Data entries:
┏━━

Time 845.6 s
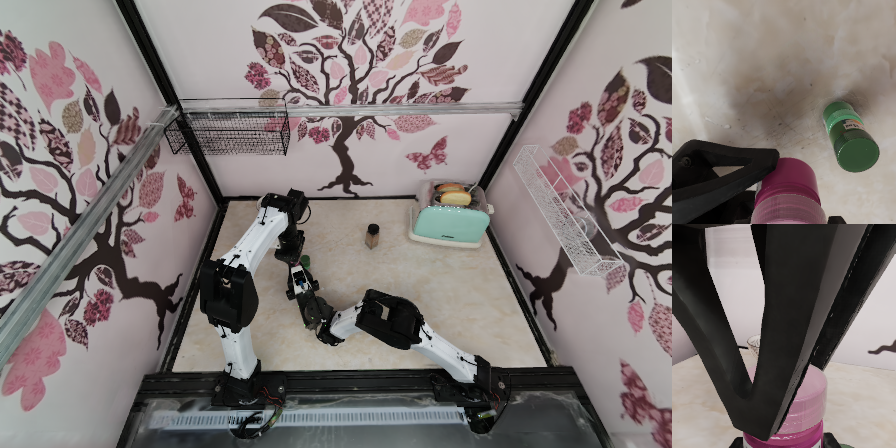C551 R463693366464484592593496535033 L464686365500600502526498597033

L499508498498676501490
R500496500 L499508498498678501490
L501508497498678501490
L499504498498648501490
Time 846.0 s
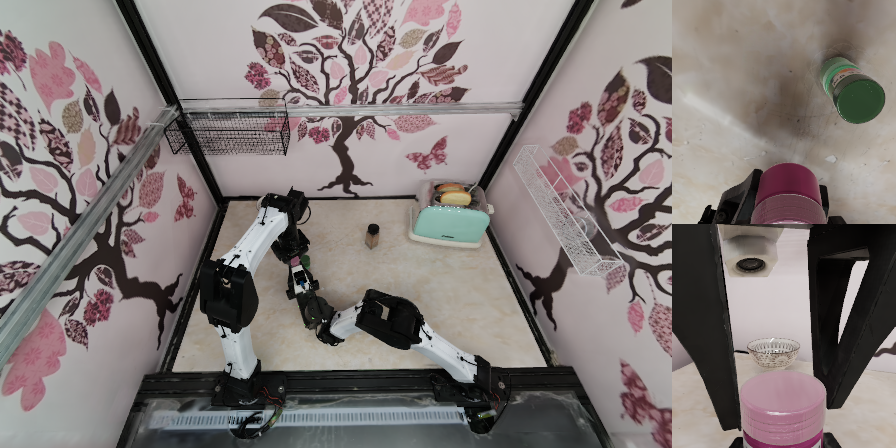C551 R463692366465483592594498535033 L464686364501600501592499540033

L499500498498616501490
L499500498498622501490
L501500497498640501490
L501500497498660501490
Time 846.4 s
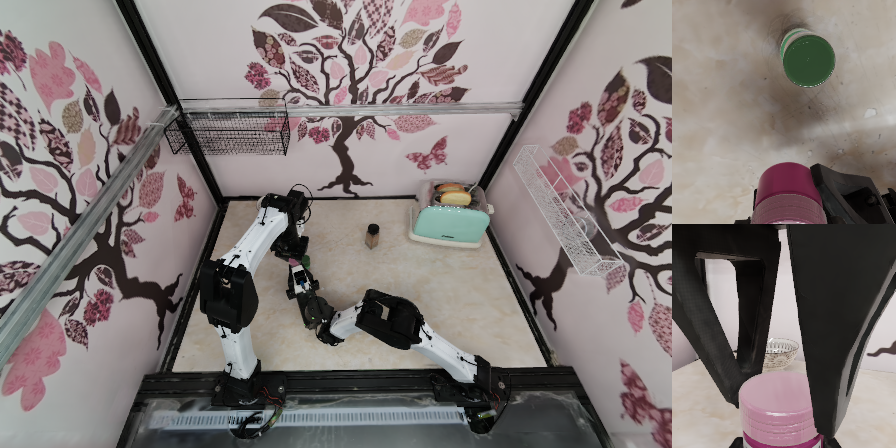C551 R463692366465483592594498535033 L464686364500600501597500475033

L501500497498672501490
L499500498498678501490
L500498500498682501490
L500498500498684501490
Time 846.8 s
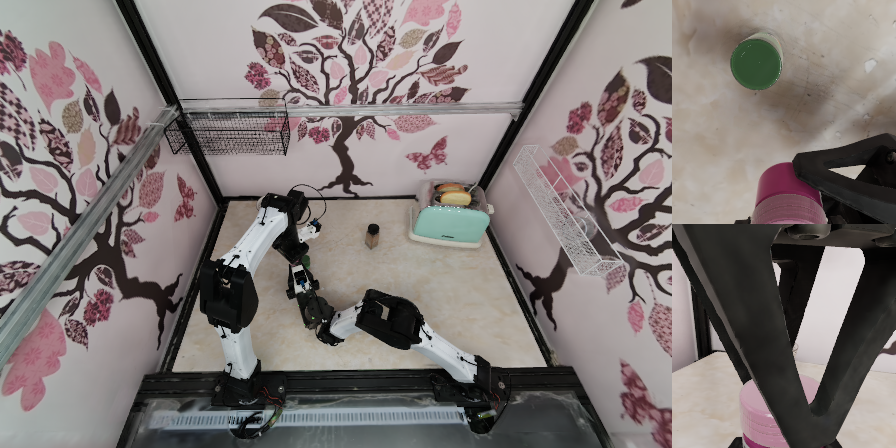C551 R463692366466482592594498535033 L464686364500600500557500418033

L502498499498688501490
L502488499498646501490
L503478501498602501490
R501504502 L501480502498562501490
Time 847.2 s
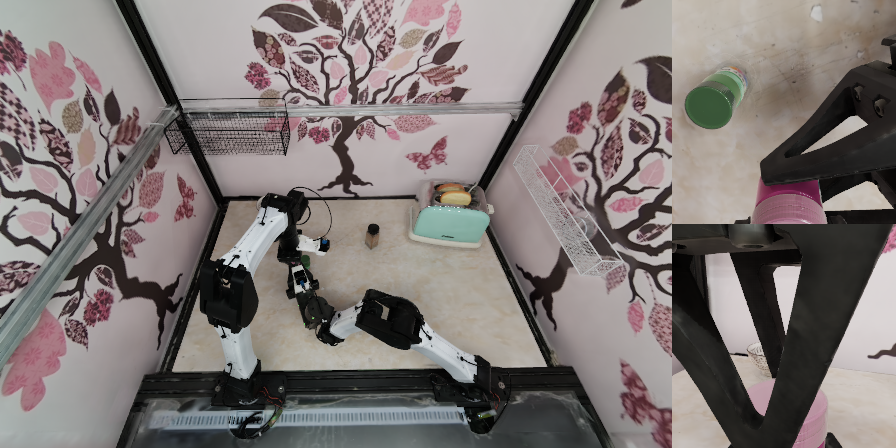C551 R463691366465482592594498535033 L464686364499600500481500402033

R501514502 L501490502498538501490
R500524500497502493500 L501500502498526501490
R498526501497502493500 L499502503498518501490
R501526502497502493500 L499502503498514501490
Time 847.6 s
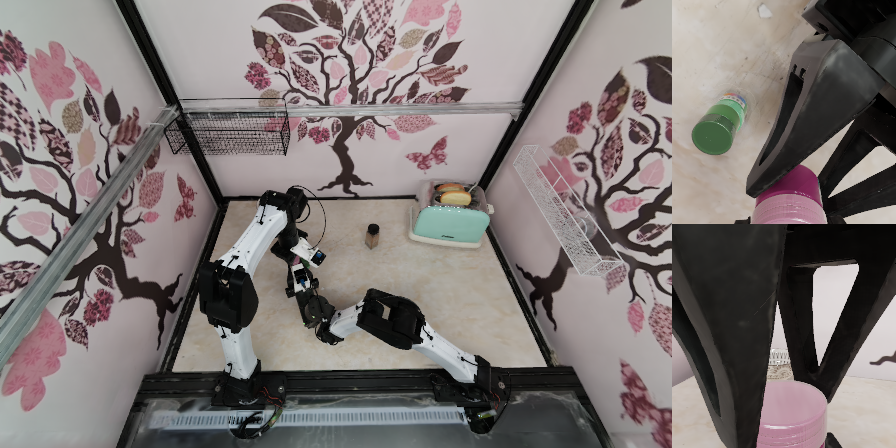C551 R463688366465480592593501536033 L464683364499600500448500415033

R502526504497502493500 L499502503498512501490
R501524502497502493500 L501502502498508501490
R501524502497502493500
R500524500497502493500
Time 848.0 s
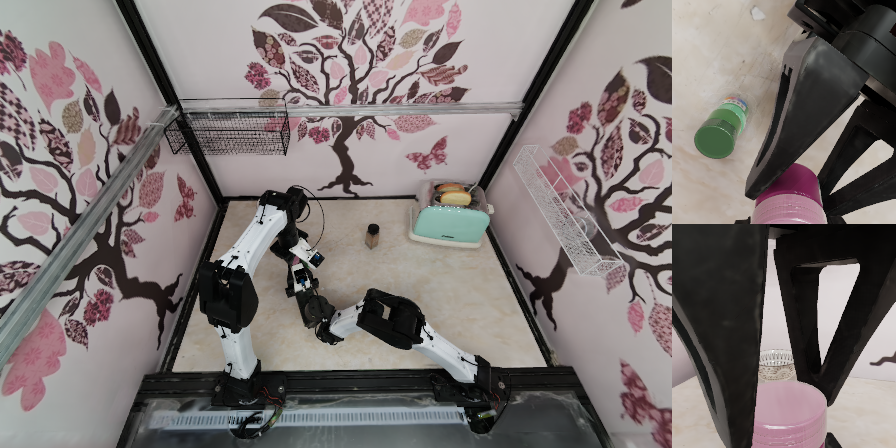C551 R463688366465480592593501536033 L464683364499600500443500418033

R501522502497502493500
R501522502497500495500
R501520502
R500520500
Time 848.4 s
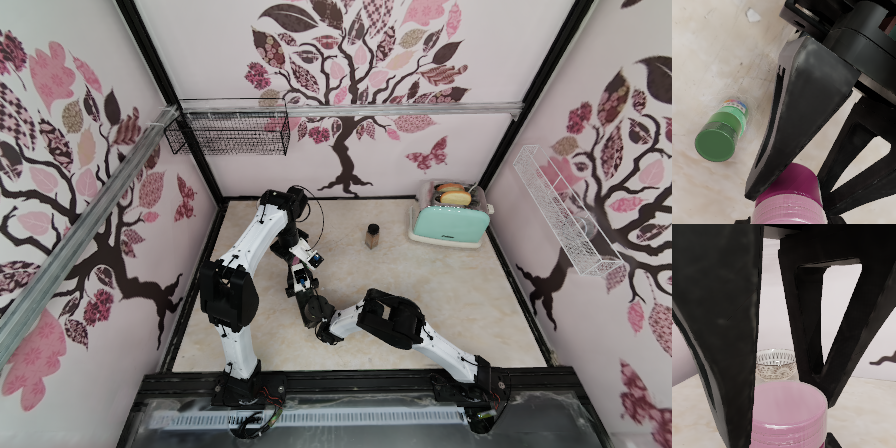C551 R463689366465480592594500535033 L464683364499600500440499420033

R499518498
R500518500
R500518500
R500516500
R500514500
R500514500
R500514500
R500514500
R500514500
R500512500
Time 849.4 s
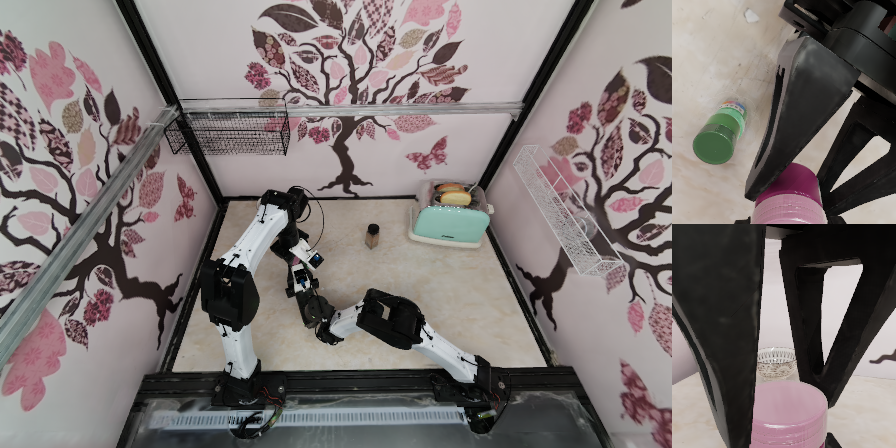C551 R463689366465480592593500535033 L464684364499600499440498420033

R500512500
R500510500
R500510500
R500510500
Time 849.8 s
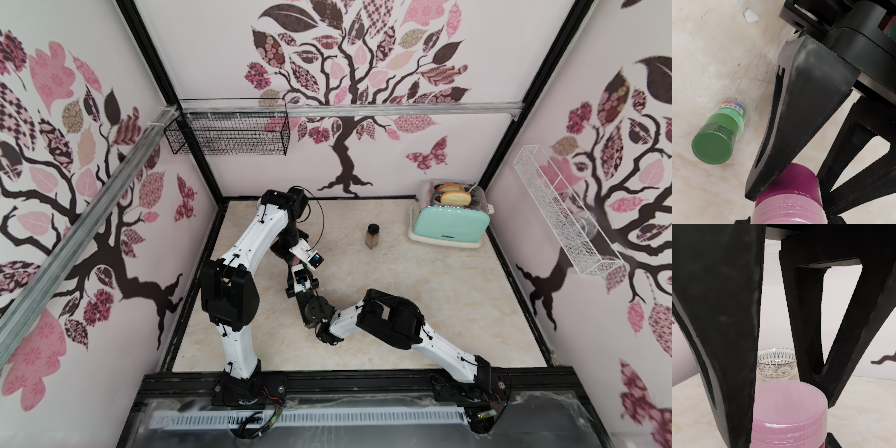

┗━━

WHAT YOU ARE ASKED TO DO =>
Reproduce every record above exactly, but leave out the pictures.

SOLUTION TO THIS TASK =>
Time 845.6 s
C551 R463693366464484592593496535033 L464686365500600502526498597033

L499508498498676501490
R500496500 L499508498498678501490
L501508497498678501490
L499504498498648501490
Time 846.0 s
C551 R463692366465483592594498535033 L464686364501600501592499540033

L499500498498616501490
L499500498498622501490
L501500497498640501490
L501500497498660501490
Time 846.4 s
C551 R463692366465483592594498535033 L464686364500600501597500475033

L501500497498672501490
L499500498498678501490
L500498500498682501490
L500498500498684501490
Time 846.8 s
C551 R463692366466482592594498535033 L464686364500600500557500418033

L502498499498688501490
L502488499498646501490
L503478501498602501490
R501504502 L501480502498562501490
Time 847.2 s
C551 R463691366465482592594498535033 L464686364499600500481500402033

R501514502 L501490502498538501490
R500524500497502493500 L501500502498526501490
R498526501497502493500 L499502503498518501490
R501526502497502493500 L499502503498514501490
Time 847.6 s
C551 R463688366465480592593501536033 L464683364499600500448500415033

R502526504497502493500 L499502503498512501490
R501524502497502493500 L501502502498508501490
R501524502497502493500
R500524500497502493500
Time 848.0 s
C551 R463688366465480592593501536033 L464683364499600500443500418033

R501522502497502493500
R501522502497500495500
R501520502
R500520500
Time 848.4 s
C551 R463689366465480592594500535033 L464683364499600500440499420033

R499518498
R500518500
R500518500
R500516500
R500514500
R500514500
R500514500
R500514500
R500514500
R500512500
Time 849.4 s
C551 R463689366465480592593500535033 L464684364499600499440498420033

R500512500
R500510500
R500510500
R500510500
Time 849.8 s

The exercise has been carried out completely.